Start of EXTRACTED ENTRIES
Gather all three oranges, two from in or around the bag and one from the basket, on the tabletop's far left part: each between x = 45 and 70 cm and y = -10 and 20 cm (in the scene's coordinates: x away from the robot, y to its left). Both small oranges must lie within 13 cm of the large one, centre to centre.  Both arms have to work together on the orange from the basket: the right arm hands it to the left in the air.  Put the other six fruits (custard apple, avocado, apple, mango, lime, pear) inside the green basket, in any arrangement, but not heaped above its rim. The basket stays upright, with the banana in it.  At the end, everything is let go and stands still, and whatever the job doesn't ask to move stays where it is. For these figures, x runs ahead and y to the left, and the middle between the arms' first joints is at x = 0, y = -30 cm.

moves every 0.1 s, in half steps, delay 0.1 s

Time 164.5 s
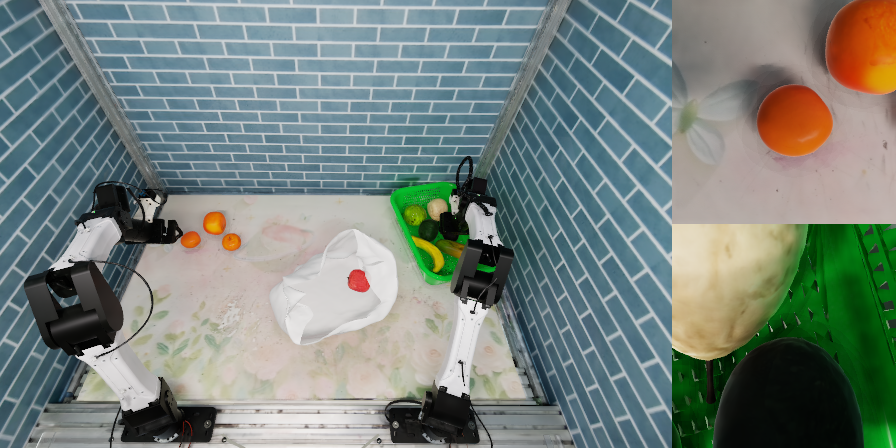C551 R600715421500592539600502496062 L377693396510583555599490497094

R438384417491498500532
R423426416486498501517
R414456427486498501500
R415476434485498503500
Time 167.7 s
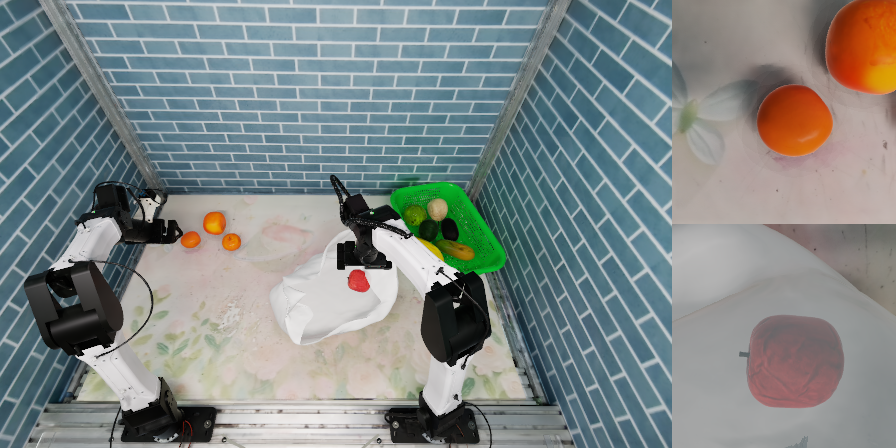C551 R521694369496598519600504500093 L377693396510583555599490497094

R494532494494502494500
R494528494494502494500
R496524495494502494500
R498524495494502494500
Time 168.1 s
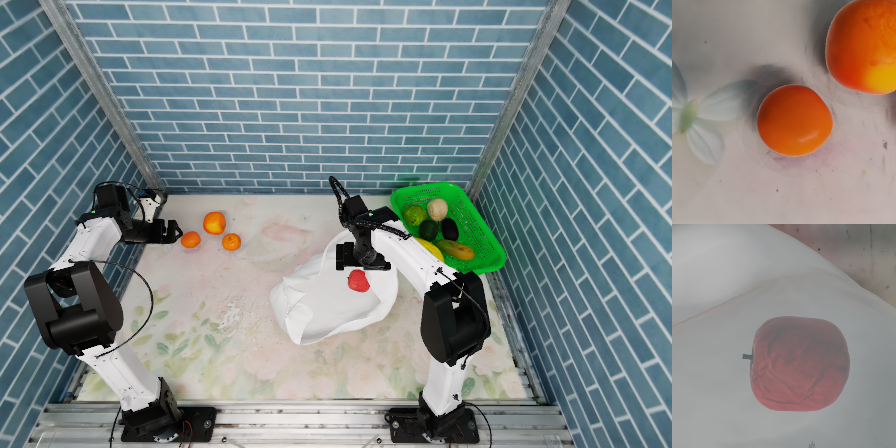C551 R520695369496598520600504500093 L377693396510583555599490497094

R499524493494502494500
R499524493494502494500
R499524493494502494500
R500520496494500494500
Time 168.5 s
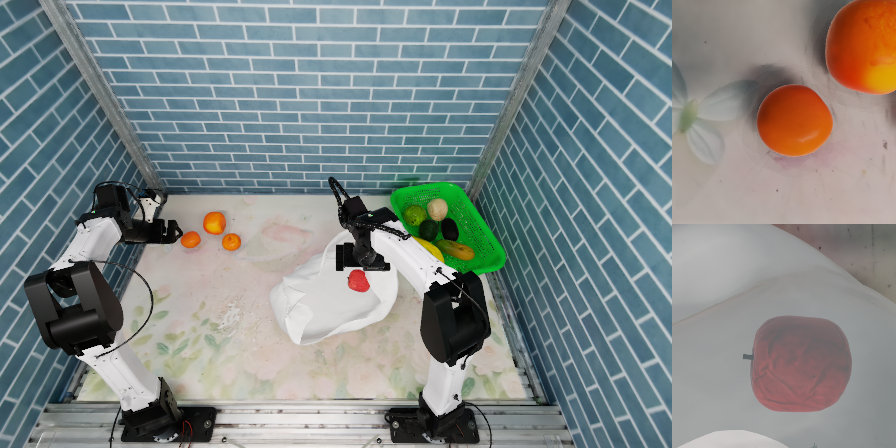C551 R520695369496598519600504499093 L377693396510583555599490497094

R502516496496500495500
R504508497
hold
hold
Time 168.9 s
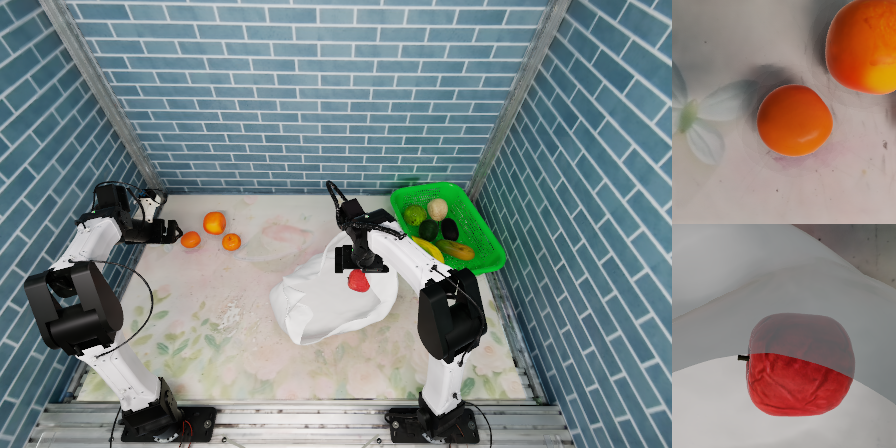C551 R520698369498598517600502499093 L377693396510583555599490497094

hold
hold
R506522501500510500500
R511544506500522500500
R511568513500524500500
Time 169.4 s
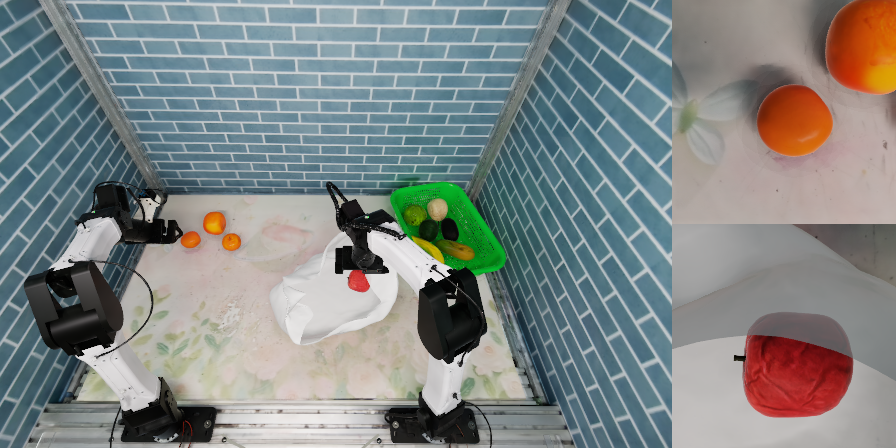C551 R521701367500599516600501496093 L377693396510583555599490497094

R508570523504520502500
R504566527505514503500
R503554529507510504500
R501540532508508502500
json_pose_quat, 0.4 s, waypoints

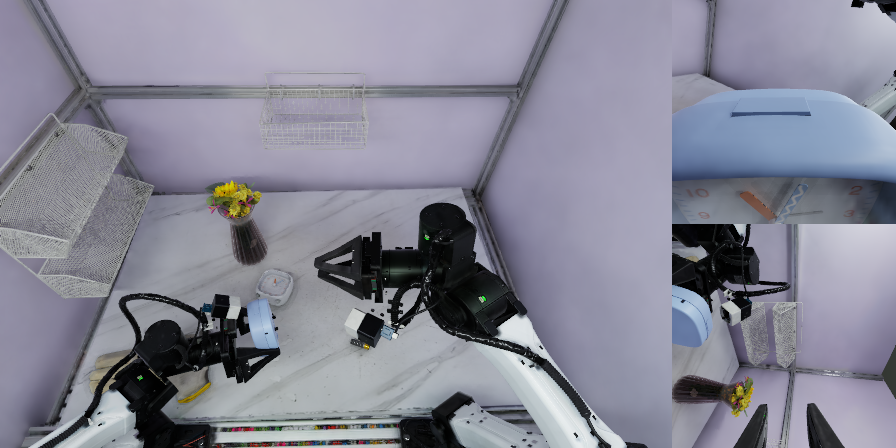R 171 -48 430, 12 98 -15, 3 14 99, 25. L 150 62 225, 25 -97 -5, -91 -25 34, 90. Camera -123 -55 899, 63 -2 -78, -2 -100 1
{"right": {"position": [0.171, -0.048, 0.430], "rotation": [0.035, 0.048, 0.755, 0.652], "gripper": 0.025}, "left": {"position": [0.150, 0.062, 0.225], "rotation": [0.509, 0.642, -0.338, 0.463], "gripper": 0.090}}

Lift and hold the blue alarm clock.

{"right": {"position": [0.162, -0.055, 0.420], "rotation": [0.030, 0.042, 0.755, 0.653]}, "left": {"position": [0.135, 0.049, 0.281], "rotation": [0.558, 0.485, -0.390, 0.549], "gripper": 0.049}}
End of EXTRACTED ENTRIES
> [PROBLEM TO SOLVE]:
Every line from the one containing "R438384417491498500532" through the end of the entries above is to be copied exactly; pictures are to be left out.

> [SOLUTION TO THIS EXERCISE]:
R438384417491498500532
R423426416486498501517
R414456427486498501500
R415476434485498503500
Time 167.7 s
C551 R521694369496598519600504500093 L377693396510583555599490497094

R494532494494502494500
R494528494494502494500
R496524495494502494500
R498524495494502494500
Time 168.1 s
C551 R520695369496598520600504500093 L377693396510583555599490497094

R499524493494502494500
R499524493494502494500
R499524493494502494500
R500520496494500494500
Time 168.5 s
C551 R520695369496598519600504499093 L377693396510583555599490497094

R502516496496500495500
R504508497
hold
hold
Time 168.9 s
C551 R520698369498598517600502499093 L377693396510583555599490497094

hold
hold
R506522501500510500500
R511544506500522500500
R511568513500524500500
Time 169.4 s
C551 R521701367500599516600501496093 L377693396510583555599490497094

R508570523504520502500
R504566527505514503500
R503554529507510504500
R501540532508508502500
json_pose_quat, 0.4 s, waypoints

R 171 -48 430, 12 98 -15, 3 14 99, 25. L 150 62 225, 25 -97 -5, -91 -25 34, 90. Camera -123 -55 899, 63 -2 -78, -2 -100 1
{"right": {"position": [0.171, -0.048, 0.430], "rotation": [0.035, 0.048, 0.755, 0.652], "gripper": 0.025}, "left": {"position": [0.150, 0.062, 0.225], "rotation": [0.509, 0.642, -0.338, 0.463], "gripper": 0.090}}

Lift and hold the blue alarm clock.

{"right": {"position": [0.162, -0.055, 0.420], "rotation": [0.030, 0.042, 0.755, 0.653]}, "left": {"position": [0.135, 0.049, 0.281], "rotation": [0.558, 0.485, -0.390, 0.549], "gripper": 0.049}}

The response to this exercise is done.